Understanding Set Theory and the + Symbol: Solving Equations with Sets

[mikemhz]

Set Theory "+" symbol

1. X, Y and Z are sets. Does X × (Y + Z) = X × Y + X × Z?

The solution starts like so:

X × (Y + Z) = {(x,(y,0)) | x $\in$ X, y $\in$ Y}$\cup${(x,(z,1)) | x $\in$ X, z $\in$ Z}

I don't understand how the "+" symbol works. Why does it equate to this (x,(y,0)) (x,(z,1)) format? 0... 1...?

This is a frustrating early stumbling point for my discrete mathematics, "foundations of computer science" exam revision. Please help.

 

[Fredrik]

I think more people would be able to help if you define +, 0 and 1, and explain if you're talking about subsets of ℝ or something else.

 

[SammyS]

1. X, Y and Z are sets. Does X × (Y + Z) = X × Y + X × Z?

The solution starts like so:

X × (Y + Z) = {(x,(y,0)) | x $\in$ X, y $\in$ Y}$\cup${(x,(z,1)) | x $\in$ X, z $\in$ Z}

I don't understand how the "+" symbol works. Why does it equate to this (x,(y,0)) (x,(z,1)) format? 0... 1...?

This is a frustrating early stumbling point for my discrete mathematics, "foundations of computer science" exam revision. Please help.

Hello mikemhz. Welcome to PF !

[STRIKE]I suspect there's more to this problem than you have given us.

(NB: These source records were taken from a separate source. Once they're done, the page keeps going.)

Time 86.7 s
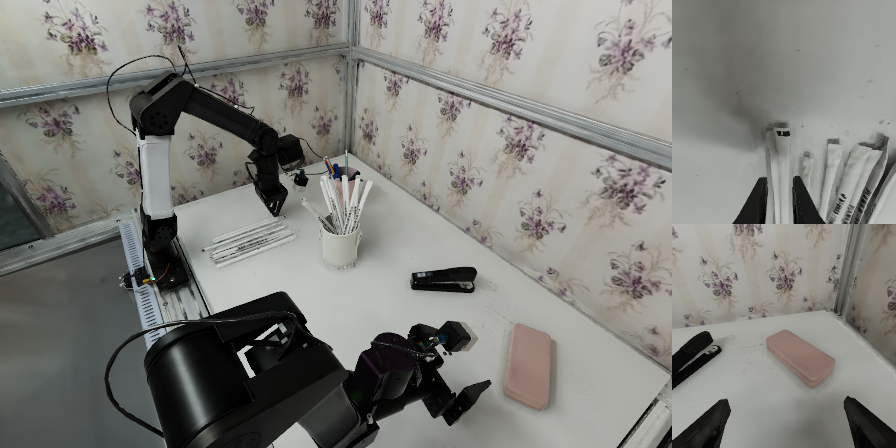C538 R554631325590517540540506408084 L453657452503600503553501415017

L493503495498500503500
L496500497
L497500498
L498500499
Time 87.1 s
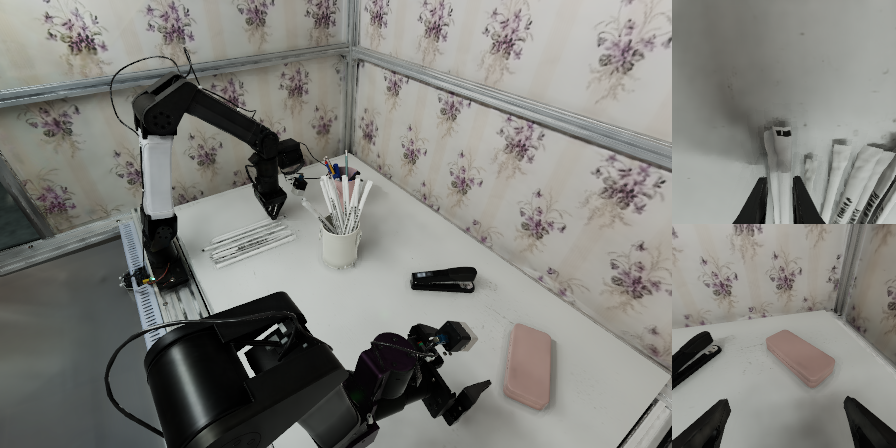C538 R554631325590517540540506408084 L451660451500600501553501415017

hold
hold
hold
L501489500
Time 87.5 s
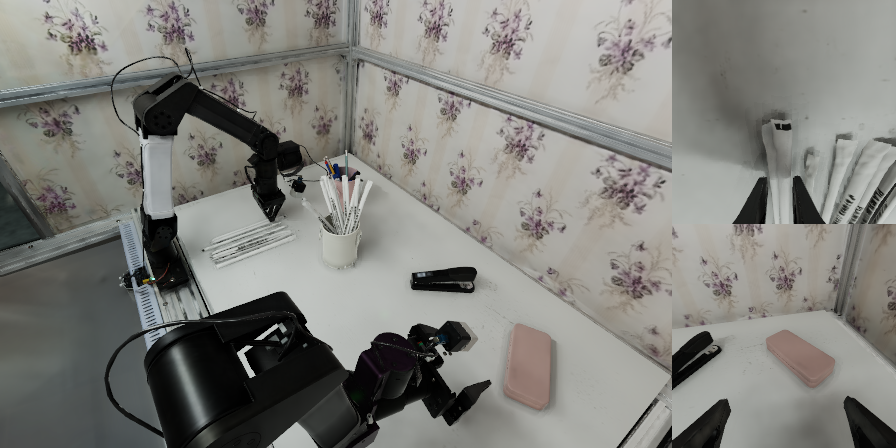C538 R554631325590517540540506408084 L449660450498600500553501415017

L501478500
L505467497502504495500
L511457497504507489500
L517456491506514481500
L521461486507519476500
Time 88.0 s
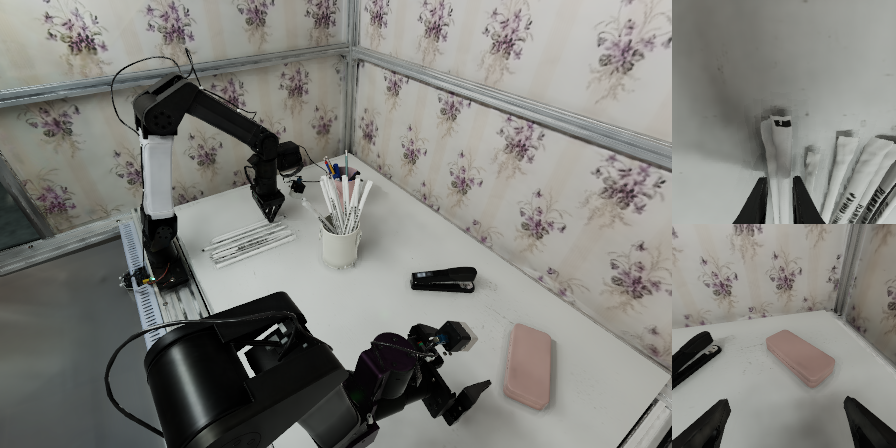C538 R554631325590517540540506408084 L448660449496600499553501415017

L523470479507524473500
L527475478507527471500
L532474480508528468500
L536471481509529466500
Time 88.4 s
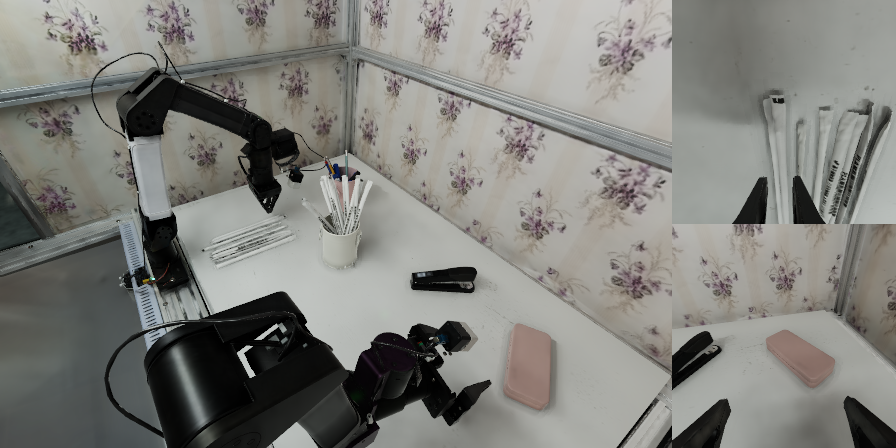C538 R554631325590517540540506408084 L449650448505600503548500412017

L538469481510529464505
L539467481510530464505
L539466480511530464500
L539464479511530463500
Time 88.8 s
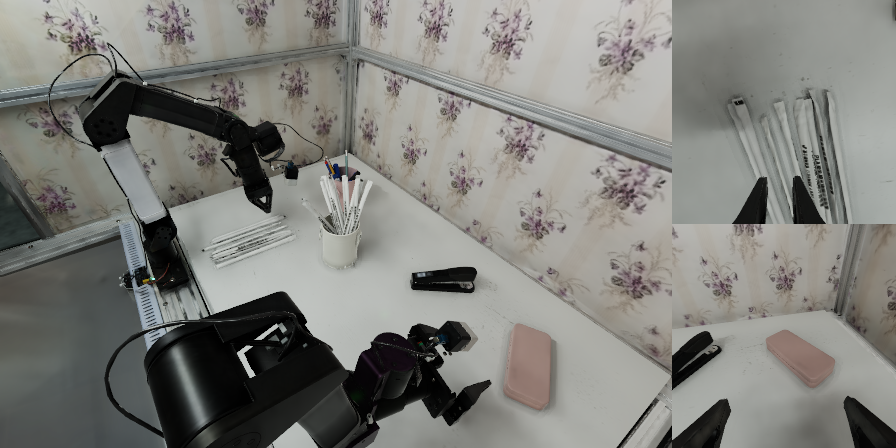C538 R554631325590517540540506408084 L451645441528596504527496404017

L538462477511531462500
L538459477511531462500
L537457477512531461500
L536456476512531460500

Please state the complete problem as it was given to you. As Fredrik suggested, there must be more information regarding the sets X, Y, and Z and the opperation, +, than you have stated.[/STRIKE]

Added in Edit:
I see you posted the problem seconds after I posted this.

 

[mikemhz]

So the full question is phrased like so:

Suppose X; Y and Z are sets. Does X × (Y + Z) = X × Y + X × Z?
If X, Y and Z are finite, what can we say about the cardinalities of
X × (Y + Z) and X × Y + X × Z?

I'm not looking for the solution. It's sitting here in front of me. I just don't understand the very first step. That being:

X×(Y+Z) = {(x,(y,0)) | x $\in$ X, y $\in$ Y}$\cup${(x,(z,1)) | x $\in$ X, y $\in$ Y}

X×Y+Y×Z = {((x, y),0) | x $\in$ X, y $\in$ Y}$\cup${((x,z),1) | x $\in$ X, z $\in$ Z}


These two are clearly not equal as sets because they have different
elements: for example, given x $\in$ X, y $\in$ Y , by the definition of ordered
pairs it is not the case that (x,(y, 0)) = ((x, y), 0).

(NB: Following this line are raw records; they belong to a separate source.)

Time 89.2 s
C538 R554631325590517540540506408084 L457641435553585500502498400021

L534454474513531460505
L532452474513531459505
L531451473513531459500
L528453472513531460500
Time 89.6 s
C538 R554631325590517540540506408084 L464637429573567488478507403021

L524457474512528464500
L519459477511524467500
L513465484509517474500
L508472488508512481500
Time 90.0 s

I understand why these are not equal, but not where 1 and 0 come into it, or what "+" means, as it's not in the standard set theory symbol set.

EDIT: I also suspect there is a typo on the first line of the solution, surely the second half involves Z rather than Y?

 

[mikemhz]

So I just looked through the lecture slides and the "+" symbol means the sum or disjoint union.

X+Y = { (x,0) | x∈X} ∪ {(y,1) | y∈Y}

I think this is an important point to clarify because it crops up again later in the module. Still why 0 and 1?

EDIT: OK. In a moment of clarity I've realized that the digit relates to the position of the ordered pair. So in X+Y, x is in the 0 position, and y is in the 1 position.

 

[Fredrik]

*Deleted*

 

[Fredrik]

So I just looked through the lecture slides and the "+" symbol means the sum or disjoint union.

X+Y = { (x,0) | x∈X} ∪ {(y,1) | y∈Y}

I think this is an important point to clarify because it crops up again later in the module. Still why 0 and 1?

OK, I think I understand the definition. The idea is that the "disjoint union" of X and Y should be the union of two disjoint sets X' and Y' such that X can be bijectively mapped onto X' and Y can be bijectively mapped onto Y'. So we can use any set with two members to define X' and Y'. We denote the two members by 0 and 1, and define
\begin{align}
&X'=\{(x,0)|x\in X\}\\
&Y'=\{(y,1)|y\in Y\}\\
&X+Y=X'\cup Y'
\end{align}Edit: I think you should just start with a statement like "Let $w\in X\times(Y+Z)$." Then you can use the definitions to figure out something about w. You can also try the assumption $w\in X\times Y+X\times Z$, and see what that tells you about w.